The moved part of text has been slightly restructured:
* Rewrite first paragraph ("allows" is wrong. For example you can keep
  untracked repos as well, submodules enable tracking across versions)
  (Also remove short example as we have examples later)

* Remove "that is completely separate" from the second sentence as
  that was said in the first sentence.

* Introduce the gitmodules file in the third paragraph, mention name
  as the basic requirement. The URL is optional though strongly
  suggested. Leave it out as gitmodules(5) explains the url.
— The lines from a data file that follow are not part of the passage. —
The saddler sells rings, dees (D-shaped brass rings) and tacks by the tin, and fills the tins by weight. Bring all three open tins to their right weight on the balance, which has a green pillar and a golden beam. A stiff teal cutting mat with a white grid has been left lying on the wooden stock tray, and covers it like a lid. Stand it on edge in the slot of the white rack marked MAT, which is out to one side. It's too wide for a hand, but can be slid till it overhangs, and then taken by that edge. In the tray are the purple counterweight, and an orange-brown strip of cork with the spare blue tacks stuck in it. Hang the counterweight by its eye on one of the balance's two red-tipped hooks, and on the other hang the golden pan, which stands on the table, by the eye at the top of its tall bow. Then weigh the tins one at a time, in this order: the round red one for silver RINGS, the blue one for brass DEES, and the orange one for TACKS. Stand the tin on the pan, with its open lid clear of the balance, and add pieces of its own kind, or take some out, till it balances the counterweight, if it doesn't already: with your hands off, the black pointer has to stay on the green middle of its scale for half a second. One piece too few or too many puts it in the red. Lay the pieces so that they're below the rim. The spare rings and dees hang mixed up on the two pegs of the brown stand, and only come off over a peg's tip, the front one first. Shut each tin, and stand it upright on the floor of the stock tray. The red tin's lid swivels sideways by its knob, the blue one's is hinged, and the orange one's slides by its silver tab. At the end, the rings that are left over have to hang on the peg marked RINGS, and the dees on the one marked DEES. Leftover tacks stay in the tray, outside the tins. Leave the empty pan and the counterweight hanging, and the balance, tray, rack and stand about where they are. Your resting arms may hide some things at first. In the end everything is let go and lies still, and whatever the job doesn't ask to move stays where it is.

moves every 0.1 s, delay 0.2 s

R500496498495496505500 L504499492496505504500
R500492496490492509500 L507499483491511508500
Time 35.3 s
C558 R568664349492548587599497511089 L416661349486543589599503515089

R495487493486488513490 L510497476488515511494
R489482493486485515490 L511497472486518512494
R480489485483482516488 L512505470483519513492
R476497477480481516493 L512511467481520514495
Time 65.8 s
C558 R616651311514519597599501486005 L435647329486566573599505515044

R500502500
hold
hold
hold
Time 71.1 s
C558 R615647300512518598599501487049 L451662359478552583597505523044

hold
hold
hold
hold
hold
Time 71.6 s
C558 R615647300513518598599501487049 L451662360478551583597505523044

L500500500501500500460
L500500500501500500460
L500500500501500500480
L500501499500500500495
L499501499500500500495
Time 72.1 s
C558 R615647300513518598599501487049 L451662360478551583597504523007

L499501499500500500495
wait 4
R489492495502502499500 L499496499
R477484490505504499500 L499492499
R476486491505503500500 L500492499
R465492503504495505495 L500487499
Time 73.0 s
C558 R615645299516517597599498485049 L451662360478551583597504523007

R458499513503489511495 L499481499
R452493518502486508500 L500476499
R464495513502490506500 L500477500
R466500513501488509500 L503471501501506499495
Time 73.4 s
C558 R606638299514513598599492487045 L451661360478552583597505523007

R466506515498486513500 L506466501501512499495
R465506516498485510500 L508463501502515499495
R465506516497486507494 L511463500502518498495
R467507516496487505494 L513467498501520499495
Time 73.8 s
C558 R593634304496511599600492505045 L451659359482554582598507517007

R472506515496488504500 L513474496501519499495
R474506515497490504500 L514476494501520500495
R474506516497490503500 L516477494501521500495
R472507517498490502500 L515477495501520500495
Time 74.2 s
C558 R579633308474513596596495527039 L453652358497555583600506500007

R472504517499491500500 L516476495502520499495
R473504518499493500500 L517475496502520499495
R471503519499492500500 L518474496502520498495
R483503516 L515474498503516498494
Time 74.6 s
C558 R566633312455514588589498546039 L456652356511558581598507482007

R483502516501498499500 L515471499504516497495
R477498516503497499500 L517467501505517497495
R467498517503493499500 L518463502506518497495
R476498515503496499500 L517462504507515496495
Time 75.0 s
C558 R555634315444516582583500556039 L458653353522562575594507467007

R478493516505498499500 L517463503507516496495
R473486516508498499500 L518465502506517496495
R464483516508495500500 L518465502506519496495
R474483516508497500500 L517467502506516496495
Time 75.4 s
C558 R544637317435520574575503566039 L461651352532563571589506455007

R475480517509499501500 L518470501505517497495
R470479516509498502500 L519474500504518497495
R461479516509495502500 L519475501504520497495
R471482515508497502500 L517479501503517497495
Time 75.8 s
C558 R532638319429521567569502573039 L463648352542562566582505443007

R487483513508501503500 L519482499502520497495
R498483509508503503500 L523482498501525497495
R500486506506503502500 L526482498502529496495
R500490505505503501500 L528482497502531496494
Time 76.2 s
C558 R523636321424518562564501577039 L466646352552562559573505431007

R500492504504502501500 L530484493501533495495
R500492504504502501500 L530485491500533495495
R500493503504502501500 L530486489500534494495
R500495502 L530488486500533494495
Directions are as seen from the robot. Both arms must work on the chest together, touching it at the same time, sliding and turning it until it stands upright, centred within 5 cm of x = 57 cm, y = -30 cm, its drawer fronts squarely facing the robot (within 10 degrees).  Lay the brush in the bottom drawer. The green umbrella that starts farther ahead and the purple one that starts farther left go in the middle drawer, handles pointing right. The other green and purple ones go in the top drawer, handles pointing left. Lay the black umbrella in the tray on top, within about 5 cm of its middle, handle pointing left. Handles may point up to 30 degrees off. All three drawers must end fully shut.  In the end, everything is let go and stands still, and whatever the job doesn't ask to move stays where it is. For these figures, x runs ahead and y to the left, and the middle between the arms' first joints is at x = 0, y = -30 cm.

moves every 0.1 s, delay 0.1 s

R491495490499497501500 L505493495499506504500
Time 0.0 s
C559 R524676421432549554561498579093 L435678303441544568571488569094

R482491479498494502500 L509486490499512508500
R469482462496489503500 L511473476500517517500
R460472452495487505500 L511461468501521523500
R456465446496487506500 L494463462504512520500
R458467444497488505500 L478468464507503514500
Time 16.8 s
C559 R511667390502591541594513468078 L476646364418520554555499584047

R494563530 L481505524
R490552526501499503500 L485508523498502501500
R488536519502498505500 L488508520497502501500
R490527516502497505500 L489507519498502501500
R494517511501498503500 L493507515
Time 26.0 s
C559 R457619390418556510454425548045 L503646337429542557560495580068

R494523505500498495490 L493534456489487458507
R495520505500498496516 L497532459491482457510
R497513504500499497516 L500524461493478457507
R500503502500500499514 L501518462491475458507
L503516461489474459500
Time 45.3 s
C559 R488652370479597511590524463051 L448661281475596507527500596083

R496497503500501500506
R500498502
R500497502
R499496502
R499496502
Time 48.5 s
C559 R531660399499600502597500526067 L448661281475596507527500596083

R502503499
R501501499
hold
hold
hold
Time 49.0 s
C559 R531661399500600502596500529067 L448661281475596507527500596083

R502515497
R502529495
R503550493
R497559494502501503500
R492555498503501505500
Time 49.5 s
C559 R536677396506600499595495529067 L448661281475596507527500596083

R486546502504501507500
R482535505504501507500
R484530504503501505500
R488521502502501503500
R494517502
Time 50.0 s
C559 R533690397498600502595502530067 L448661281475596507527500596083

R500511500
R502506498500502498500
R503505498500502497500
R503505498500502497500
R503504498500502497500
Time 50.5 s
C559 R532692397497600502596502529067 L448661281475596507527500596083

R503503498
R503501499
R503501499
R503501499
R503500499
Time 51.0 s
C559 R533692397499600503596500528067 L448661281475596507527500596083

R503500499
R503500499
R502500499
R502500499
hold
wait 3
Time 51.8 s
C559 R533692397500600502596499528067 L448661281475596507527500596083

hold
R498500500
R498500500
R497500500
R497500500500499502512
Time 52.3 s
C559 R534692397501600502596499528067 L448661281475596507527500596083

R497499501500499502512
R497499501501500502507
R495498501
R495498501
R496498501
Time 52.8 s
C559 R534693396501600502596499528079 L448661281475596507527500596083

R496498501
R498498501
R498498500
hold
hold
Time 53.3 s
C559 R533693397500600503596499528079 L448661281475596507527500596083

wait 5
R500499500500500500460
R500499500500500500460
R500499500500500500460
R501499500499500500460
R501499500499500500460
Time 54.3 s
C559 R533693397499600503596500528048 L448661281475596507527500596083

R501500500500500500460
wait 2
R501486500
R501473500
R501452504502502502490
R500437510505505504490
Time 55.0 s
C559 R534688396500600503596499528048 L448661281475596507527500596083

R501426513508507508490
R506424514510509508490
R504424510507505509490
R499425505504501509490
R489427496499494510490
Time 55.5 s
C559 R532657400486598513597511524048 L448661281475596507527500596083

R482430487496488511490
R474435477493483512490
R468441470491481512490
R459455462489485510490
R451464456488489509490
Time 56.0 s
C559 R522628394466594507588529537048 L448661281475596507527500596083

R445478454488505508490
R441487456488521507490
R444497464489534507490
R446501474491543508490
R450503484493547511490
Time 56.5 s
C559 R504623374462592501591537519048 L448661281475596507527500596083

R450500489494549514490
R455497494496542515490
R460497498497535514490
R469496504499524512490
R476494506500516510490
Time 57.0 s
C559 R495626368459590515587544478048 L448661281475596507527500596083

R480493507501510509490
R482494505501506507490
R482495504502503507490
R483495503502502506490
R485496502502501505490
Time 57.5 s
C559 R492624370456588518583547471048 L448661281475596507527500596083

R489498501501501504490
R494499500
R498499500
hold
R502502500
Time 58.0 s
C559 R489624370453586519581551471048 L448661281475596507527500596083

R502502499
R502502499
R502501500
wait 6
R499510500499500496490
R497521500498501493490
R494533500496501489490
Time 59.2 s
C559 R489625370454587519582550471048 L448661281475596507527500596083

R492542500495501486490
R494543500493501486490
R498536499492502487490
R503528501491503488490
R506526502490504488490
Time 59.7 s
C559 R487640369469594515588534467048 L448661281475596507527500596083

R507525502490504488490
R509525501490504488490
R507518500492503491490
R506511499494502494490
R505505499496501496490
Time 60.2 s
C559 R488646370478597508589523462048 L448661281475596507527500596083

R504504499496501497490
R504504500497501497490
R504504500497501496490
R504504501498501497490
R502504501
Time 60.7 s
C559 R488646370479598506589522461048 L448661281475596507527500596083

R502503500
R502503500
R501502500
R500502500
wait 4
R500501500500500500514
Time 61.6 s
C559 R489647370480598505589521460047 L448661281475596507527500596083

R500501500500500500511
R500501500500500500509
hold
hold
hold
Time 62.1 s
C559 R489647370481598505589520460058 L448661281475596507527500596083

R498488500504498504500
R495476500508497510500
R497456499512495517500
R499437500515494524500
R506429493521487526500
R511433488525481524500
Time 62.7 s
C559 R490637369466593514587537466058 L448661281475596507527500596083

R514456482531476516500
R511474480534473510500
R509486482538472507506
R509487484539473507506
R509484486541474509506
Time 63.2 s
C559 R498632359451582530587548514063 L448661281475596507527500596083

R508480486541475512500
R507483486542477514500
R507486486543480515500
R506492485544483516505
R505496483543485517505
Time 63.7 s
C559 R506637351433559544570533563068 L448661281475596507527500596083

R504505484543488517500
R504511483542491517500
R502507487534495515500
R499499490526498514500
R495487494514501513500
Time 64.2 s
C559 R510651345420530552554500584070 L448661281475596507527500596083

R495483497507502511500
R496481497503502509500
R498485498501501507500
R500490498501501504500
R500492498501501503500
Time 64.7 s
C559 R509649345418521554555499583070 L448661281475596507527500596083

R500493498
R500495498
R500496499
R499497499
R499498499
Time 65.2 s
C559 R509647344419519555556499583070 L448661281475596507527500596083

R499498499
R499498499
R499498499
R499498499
* The paragraphs about other mechanisms and implementation details
  are moved further down, as they are not as relevant to the concept of
  gitmodules.

Signed-off-by: Stefan Beller 
---

This is kind of a resend from [RFC-PATCHv2] submodules: add a background story
https://public-inbox.org/git/20170209020855.23486-1-sbel...@google.com/
but the new man page is completely reworked, so I'd expect it go over better
for the first half at least.

(In the "data model" section it begins to differ from reality,
as it mentions a new not-yet-implemented place where to put submodule
related config)

Thanks,
Stefan

 Documentation/Makefile  |   1 +
 Documentation/git-rm.txt|   4 +-
 Documentation/git-submodule.txt |  44 ++---
 Documentation/gitsubmodules.txt | 214 
 4 files changed, 227 insertions(+), 36 deletions(-)
 create mode 100644 Documentation/gitsubmodules.txt

diff --git a/Documentation/Makefile b/Documentation/Makefile
index b5be2e2d3f..2415e0d657 100644
--- a/Documentation/Makefile
+++ b/Documentation/Makefile
@@ -31,6 +31,7 @@ MAN7_TXT += giteveryday.txt
 MAN7_TXT += gitglossary.txt
 MAN7_TXT += gitnamespaces.txt
 MAN7_TXT += gitrevisions.txt
+MAN7_TXT += gitsubmodules.txt
 MAN7_TXT += gittutorial-2.txt
 MAN7_TXT += gittutorial.txt
 MAN7_TXT += gitworkflows.txt
diff --git a/Documentation/git-rm.txt b/Documentation/git-rm.txt
index f1efc116eb..db444693dd 100644
--- a/Documentation/git-rm.txt
+++ b/Documentation/git-rm.txt
@@ -152,8 +152,8 @@ Ignored files are deemed expendable and won't stop a 
submodule's work
 tree from being removed.
 
 If you only want to remove the local checkout of a submodule from your
-work tree without committing the removal,
-use linkgit:git-submodule[1] `deinit` instead.
+work tree without committing the removal, use linkgit:git-submodule[1] `deinit`
+instead. Also see linkgit:gitsubmodules[7] for details on submodule removal.
 
 EXAMPLES
 
diff --git a/Documentation/git-submodule.txt b/Documentation/git-submodule.txt
index 74bc6200d5..032590d828 100644
--- a/Documentation/git-submodule.txt
+++ b/Documentation/git-submodule.txt
@@ -24,37 +24,7 @@ DESCRIPTION
 ---
 Inspects, updates and manages submodules.
 
-A submodule allows you to keep another Git repository in a subdirectory
-of your repository. The other repository has its own history, which does not
-interfere with the history of the current repository. This can be used to
-have external dependencies such as third party libraries for example.
-
-When cloning or pulling a repository containing submodules however,
-these will not be checked out by default; the 'init' and 'update'
-subcommands will maintain submodules checked out and at
-appropriate revision in your working tree.
-
-Submodules are composed from a so-called `gitlink` tree entry
-in the main repository that refers to a particular commit object
-within the inner repository that is completely separate.
-A record in the `.gitmodules` (see linkgit:gitmodules[5]) file at the
-root of the source tree assigns a logical name to the submodule and
-describes the default URL the submodule shall be cloned from.
-The logical name can be used for overriding this URL within your
-local repository configuration (see 'submodule init').
-
-Submodules are not to be confused with remotes, which are other
-repositories of the same project; submodules are meant for
-different projects you would like to make part of your source tree,
-while the history of the two projects still stays completely
-independent and you cannot modify the contents of the submodule
-from within the main project.
-If you want to merge the project histories and want to treat the
-aggregated whole as a single project from then on, you may want to
-add a remote for the other project and use the 'subtree' merge strategy,
-instead of treating the other project as a submodule.